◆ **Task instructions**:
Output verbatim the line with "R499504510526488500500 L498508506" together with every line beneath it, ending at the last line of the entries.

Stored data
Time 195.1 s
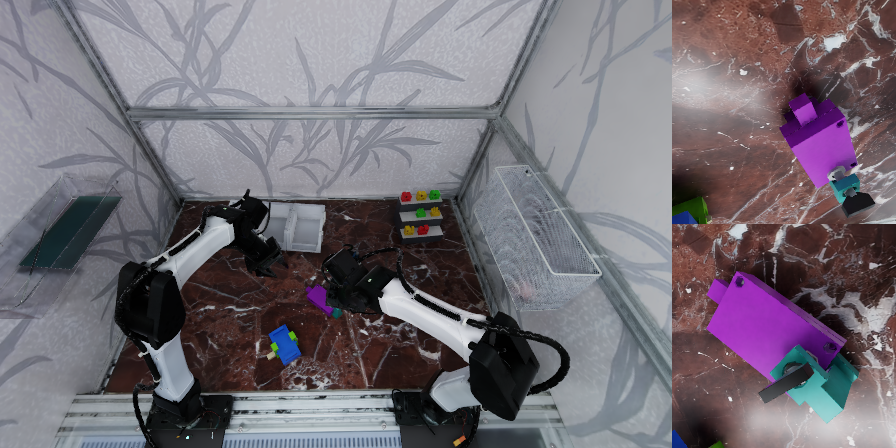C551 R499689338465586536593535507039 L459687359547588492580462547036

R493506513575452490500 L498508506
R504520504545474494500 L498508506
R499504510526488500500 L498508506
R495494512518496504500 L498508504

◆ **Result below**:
R499504510526488500500 L498508506
R495494512518496504500 L498508504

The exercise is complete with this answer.